Given a bipartite graph with bipartition $(A,B)$ where B is equipartitioned into k blocks, can the vertices in A be picked one by one so that at every step, the picked vertices cover roughly the same number of vertices in each of these blocks?
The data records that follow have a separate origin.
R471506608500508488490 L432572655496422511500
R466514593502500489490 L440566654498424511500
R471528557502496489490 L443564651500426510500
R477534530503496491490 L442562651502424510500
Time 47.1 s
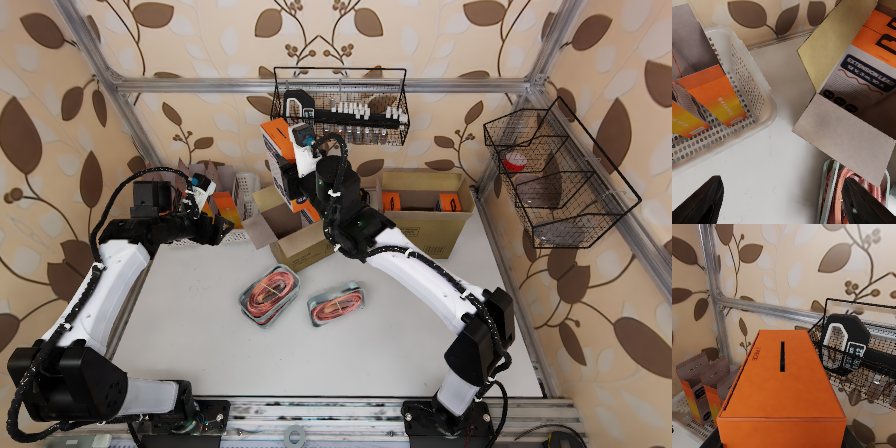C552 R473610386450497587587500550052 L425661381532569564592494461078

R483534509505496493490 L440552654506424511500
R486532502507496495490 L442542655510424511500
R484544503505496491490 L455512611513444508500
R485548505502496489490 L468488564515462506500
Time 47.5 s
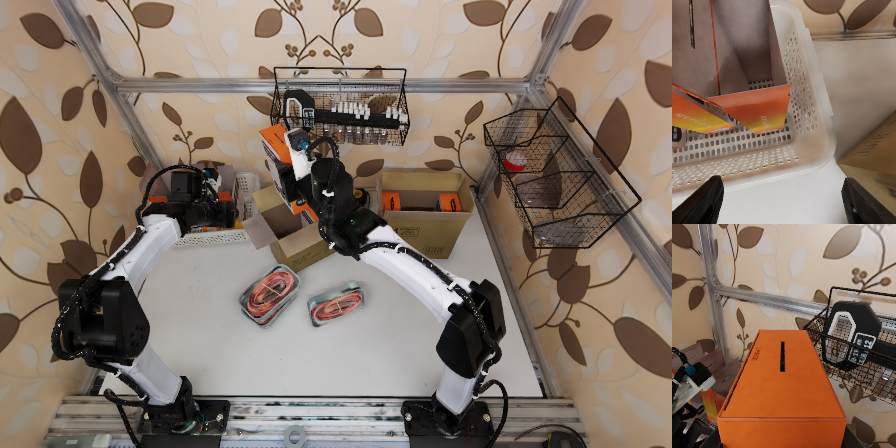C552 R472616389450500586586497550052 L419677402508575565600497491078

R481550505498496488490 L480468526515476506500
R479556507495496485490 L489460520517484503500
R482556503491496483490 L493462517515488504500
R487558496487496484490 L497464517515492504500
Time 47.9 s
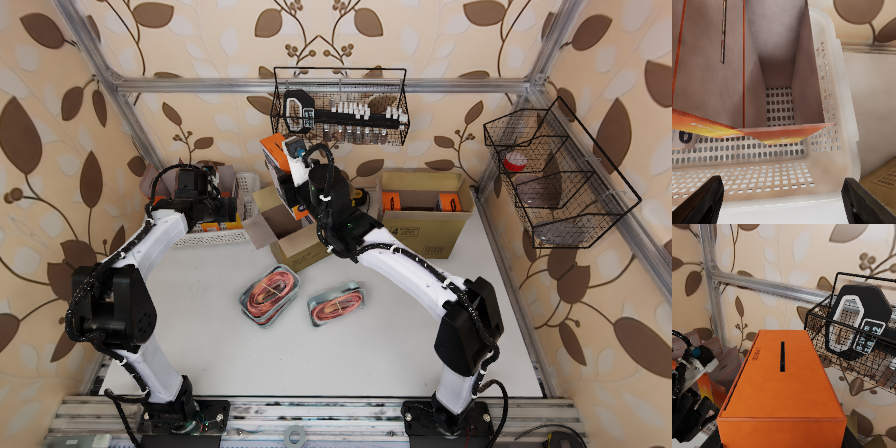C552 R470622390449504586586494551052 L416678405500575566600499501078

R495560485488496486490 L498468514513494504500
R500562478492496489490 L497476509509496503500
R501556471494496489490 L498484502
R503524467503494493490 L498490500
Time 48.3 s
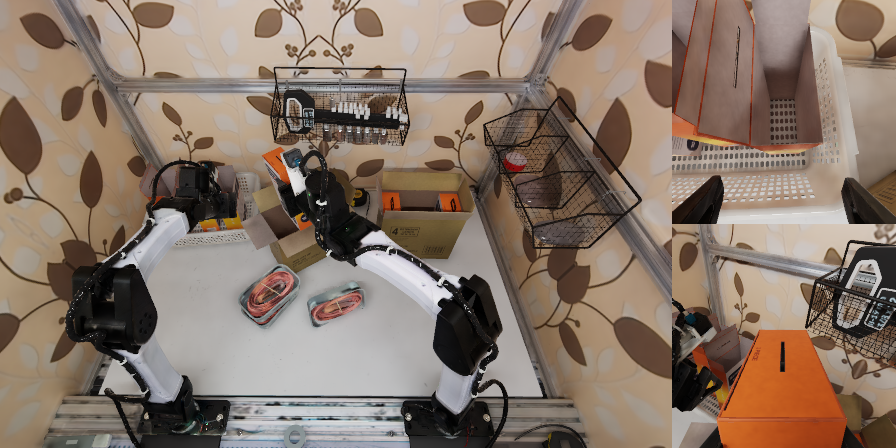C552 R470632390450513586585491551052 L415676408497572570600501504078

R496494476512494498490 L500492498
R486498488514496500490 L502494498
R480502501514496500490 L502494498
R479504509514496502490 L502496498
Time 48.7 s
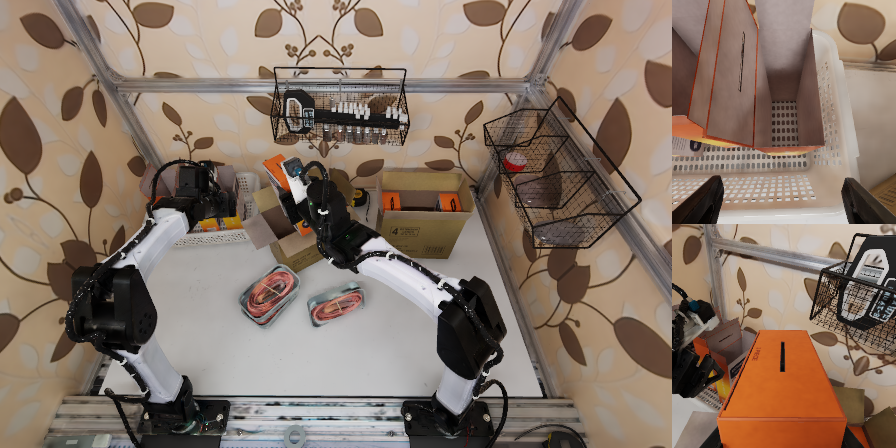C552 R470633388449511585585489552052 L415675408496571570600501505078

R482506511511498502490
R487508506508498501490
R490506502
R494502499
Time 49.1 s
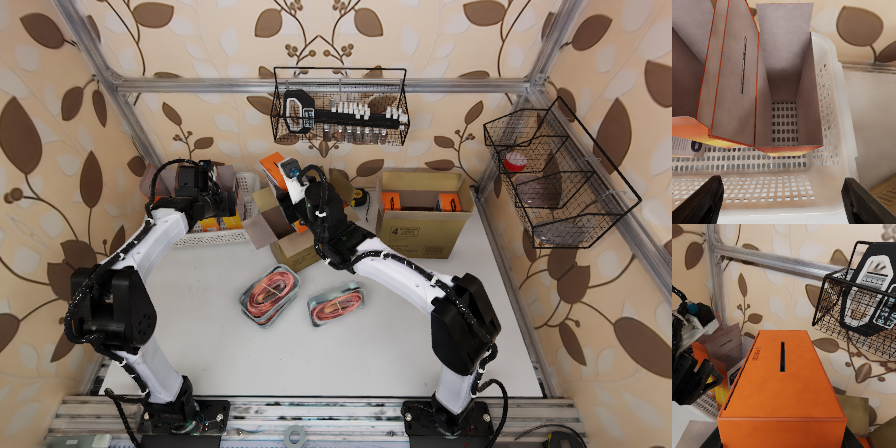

We show that, if each block has cardinality m, the vertices in B have the same degree, and each vertex in A has at most cm neighbors in every block where $c>0$ is a small constant, then there is an ordering $v_1,\dots ,v_n$ of the vertices in A such that for every $j\in \{1,\dots ,n\}$, the numbers of vertices with a neighbor in $\{v_1,\dots ,v_j\}$ in every two blocks differ by at most $\sqrt{2(k-1)c}\cdot m$. This is related to a well-known lemma of Steinitz, and partially answers an unpublished question of Scott and Seymour.

给定一个二分图 $(\mathrm{一种},乙)$其中B被均分为k个块，A 中的顶点是否可以一个接一个地选取，以便在每一步中，选取的顶点在这些块中的每一个中都覆盖大致相同数量的顶点？我们证明，如果每个块的基数为m，则B 中的顶点具有相同的度数，并且A 中的每个顶点在每个块中最多有cm 个邻居，其中$C>0$ 是一个小的常数，那么有一个排序 $v_1,\dots ,v_n$A中的顶点使得对于每个$j\in \{1,\dots ,n\}$, 具有邻居的顶点数 $\{v_1,\dots ,v_j\}$ 在每两个块中最多相差 $\sqrt{2(克-1)C}\cdot 米$. 这与著名的 Steinitz 引理有关，并部分回答了 Scott 和 Seymour 未发表的问题。